If you’re one of the few Microsoft phone users left here in Canada, you can stop panicking – for now.
COO Kevin Turner closed out this week’s Microsoft Worldwide Partner Conference (WPC) in Orlando by finally addressing the elephant in the room: is Microsoft killing its phone division?
As IT World Canada’s Paolo Del Nibletto reported in Computer Dealer News, Turner said Microsoft isn’t ditching its phone unit entirely, but it is significantly dialing it back.
“Microsoft is not giving up on phone but we are resetting for profitability and growth,” Turner told the 12,000 channel partners in attendance.
That means focusing on only a few “killer” handsets that can carve out a niche in the crowded market rather than offering several phone hardware options, he said.
The move isn’t a big surprise given Microsoft’s tiny piece of the smartphone pie, said Sanjay Khanna, senior mobile phones analyst at IDC Canada.
“In Canada, Windows Phone isn’t a big player. Last year Windows Phones represented about 1.7 per cent of shipments of all mobile phones in Canada. So that’s not a huge division (of Microsoft),” Khanna said.
IDC data shows that consumer handsets represented 95 per cent of all Windows Phone units shipped in Canada during 2014 while the remaining five per cent were commercial units, Khanna said.
Turner didn’t go into more specific details about the future of Microsoft’s own Windows Phone or its Lumia phones line, which Microsoft purchased when it acquired Nokia for $7 billion last year. But Microsoft gave some strong hints last week, announcing a $7.6 billion writedown on the Nokia deal and up to 7,800 job cuts, mostly in its phone operations.
“I frankly haven’t heard a lot about the strategy for Lumia,” Khanna said. “But one can certainly make a case that, given the decline in resources overall that they’re going to have, Microsoft won’t want a very extensive (Lumia) portfolio … not as extensive as they have today.”
Khanna said there’s also been speculation that Microsoft will introduce a brand new smartphone blending features from the Surface tablet into a handset format in order to “showcase what would be possible on a Windows operating system.”

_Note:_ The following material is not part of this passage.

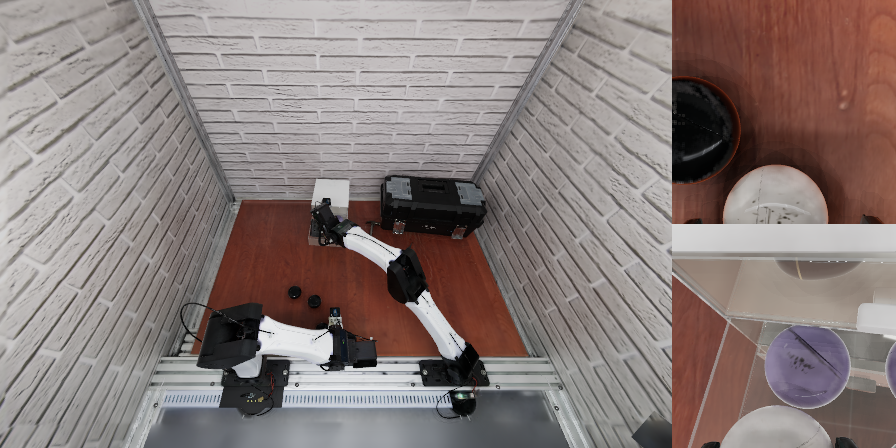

So what should Canadian users of Windows and Lumia phones do at this uncertain stage? Some will likely wait and see if that rumoured new Microsoft device makes its debut, Khanna said. For those who want to move on to an Android, BlackBerry or iOS phone, he laid out the factors they should carefully consider.
“I think it depends on what the longer term needs of that user are, how much data they have on their device and how they feel about the other operating systems they’re on (with their other devices). I certainly think that if I were a consumer, I would want to make sure I was having the user experience I wanted to have and had the support that I needed,” Khanna said.
Other thinking points he listed include price, form factor, app use and interoperability with workplace devices. Notably, there were only about 527,000 apps in the Windows App store (340,000 of them for Windows Phone) as of last September. As of May 2015 there were 1.5 million Android apps and 1.4 million iOS apps.
One Canadian Microsoft channel partner came away from Orlando feeling relieved that the company is finally stating the obvious.
“I think Microsoft has recognized, ‘Hey, we can’t buy our way to success with this (phone) program.’ So they’re trying to downsize it,” said Ralph Loewen, president of Itergy, a Montreal-based firm that provides Microsoft cloud, hosting and data centre services.
“As a business person, I say that makes sense,” said Loewen.
He welcomes Microsoft’s acknowledgement that “they’re not going to dominate this space on the hardware side.” For him, the new push to get Microsoft software onto Android and iOS devices is a more realistic strategy with higher growth potential.
“It used to be at WPC that they would only talk about Windows Phone and you’d never see an iPhone, for example. But in the (Orlando) keynote sessions they were doing demos using iPhones with Windows on them. That was a refreshing change for me as a partner,” Loewen said.
“When you’re a partner, you don’t like to see organizations get obsessed with something that doesn’t drive value,” he added. “Invest in areas where you’re successful.”